В конце января 1931 года газетный магнат Гарольд Сидней Хар-мсвортс, 1-й виконт Ротермир (1868–1940) направил мятежному политику поздравление со следующими словами: «Вы и в самом деле сейчас поставили ногу на лестницу, которая вскоре приведет вас к премьерству. Если вы продолжите непоколебимо двигаться вперед, ничто не сможет вас остановить»[264]. Более откровенной лести Черчиллю не приходилось слышать уже давно. Но вся пикантность ситуации заключалась в том, что Черчилль не увидел в этом послании ничего лестного, восприняв высказанные пожелания вполне серьезно[265]. Более того, он признался близким, что «политика все более благоприятно ко мне расположена»[266]; «несомненно, весь дух Консервативной партии со мной, а разочарование Болдуином идет мне на пользу», «каждая речь, которую я произношу, каждый шаг, который я делаю, принимаются»[267] великолепно. На самом деле вместо ведущей к премьерству лестницы и всеобщих оваций впереди Черчилля ожидала судьба парии и пустынные годы политического одиночества. И то, что Черчилль это не осознал, удивительно, поскольку в своих мемуарах он с поразительной точностью описал избранную им модель поведения на примере лорда Рандольфа: «Он не принадлежал к числу тех, кто принимает решения по указке партийного руководства. Когда он затевал фракционную борьбу, то вел дело к победе, не гнушаясь ничем. <…> Холодную, рассчитанную игру он никогда не вел. Говорил что думал. Так оно лучше»[268].
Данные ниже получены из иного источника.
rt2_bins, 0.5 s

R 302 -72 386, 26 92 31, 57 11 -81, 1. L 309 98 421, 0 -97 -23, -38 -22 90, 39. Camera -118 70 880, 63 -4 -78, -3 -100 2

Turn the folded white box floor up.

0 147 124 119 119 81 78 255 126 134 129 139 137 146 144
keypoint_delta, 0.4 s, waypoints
Черчилля часто обвиняли в макиавеллизме и склонности к интригам, но «холодная, рассчитанная игра» в ее безобразном виде и негативном понимании была чужда его натуре. Если бы он был тем, каким его хотели видеть нечистоплотные критики, то он давно бы пошел на попятную, умерил бы свои империалистические амбиции в отношении Индии и вернулся в лоно руководства своей партии. И уж точно не стал бы переходить на личности, используя свое красноречие в борьбе с противниками.
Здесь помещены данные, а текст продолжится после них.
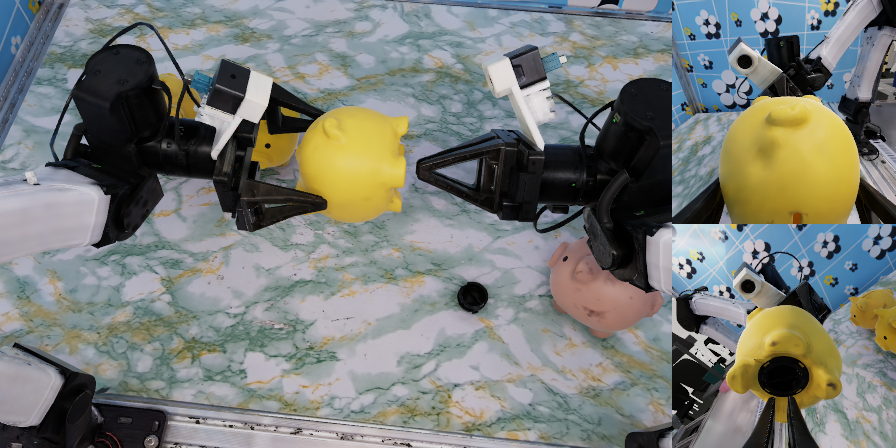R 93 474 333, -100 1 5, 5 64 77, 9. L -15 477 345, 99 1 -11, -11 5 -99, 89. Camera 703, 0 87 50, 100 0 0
Первым, в январе 1931 года, досталось Рамсею Макдональду.
Во время обсуждения в парламенте одного из предложенных правительством законопроектов, которое закончилось отклонением правительственной инициативы, Черчилль назвал премьер-министра «величайшим из ныне здравствующих мастеров падения»: «Он встает целым и невредимым после падения, убеждая нас, что ничего не произошло»[269]. Спустя неделю Черчилль вновь нанес туше. Вначале он упомянул свою прежнюю ремарку об удивительных способностях главы правительства сносить поражения, после чего шокировал присутствующих следующим: «Я помню, когда я был ребенком, меня взяли на представление в цирк Барнума, знаменитый своими диковинами и примерами уродства. Больше всего я хотел увидеть экспонат „Бесхребетное чудо“, однако мои родители сочли подобное представление противным и деморализующим для глаз ребенка. Мне пришлось ждать пятьдесят лет, прежде чем я увидел „Бесхребетное чудо“ на скамье в палате общин»[270]. И эти слова Черчилль адресовал не просто лидеру оппозиционной (с его точки зрения) партии. Они касались действующего премьер-министра!
Следующей мишенью, в которую были выпущены острословные стрелы, стал лидер Индийского национального конгресса Махатма Ганди. Вскоре после того, как Макдональд был заклеймен «Бесхребетным чудом», Черчилль выступил на заседании Индийского имперского общества в Манчестере. Желающих послушать его оказалось так много, что несколько сот людей даже не смогли найти себе места в зале. Черчилль обрушился с критикой на запланированные между лордом Ирвином и Ганди переговоры, назвав последнего «фанатиком и аскетом, похожим на факира, типаж которого хорошо известен на Востоке»[271].
Новую стрелу в Ганди Черчилль направил из своего избирательного округа Эппинг. Поводом для возмущения послужили начавшиеся 17 февраля переговоры с лидером ИНК, которые проходили в резиденции вице-короля в Дели. «Возмутительно и тошно смотреть, как господин Ганди, этот мятежный адвокат из Миддл-Темпла, строит из себя босоногого факира, как он полуголым является во дворец, чтобы говорить с представителем нашего короля-императора, а сам между тем продолжает затевать бунты и настраивать местное население против нас»[272]. Делясь с супругой впечатлениями о том, как его приняли избиратели, Черчилль назвал встречу в Эппинге «нежной, пылкой и единодушной»[273].
Главная идея, которую Черчилль собирался донести до своих слушателей, сводилась к тому, что Ганди не тот человек, с которым британскому правительству следует обсуждать индийский вопрос. Но основной интерес представляет не содержание послания, а та форма, которая была выбрана оратором для атаки. Черчилль прибег к еще более резким высказываниям, чем те, которые он использовал против Рамсея Макдональда.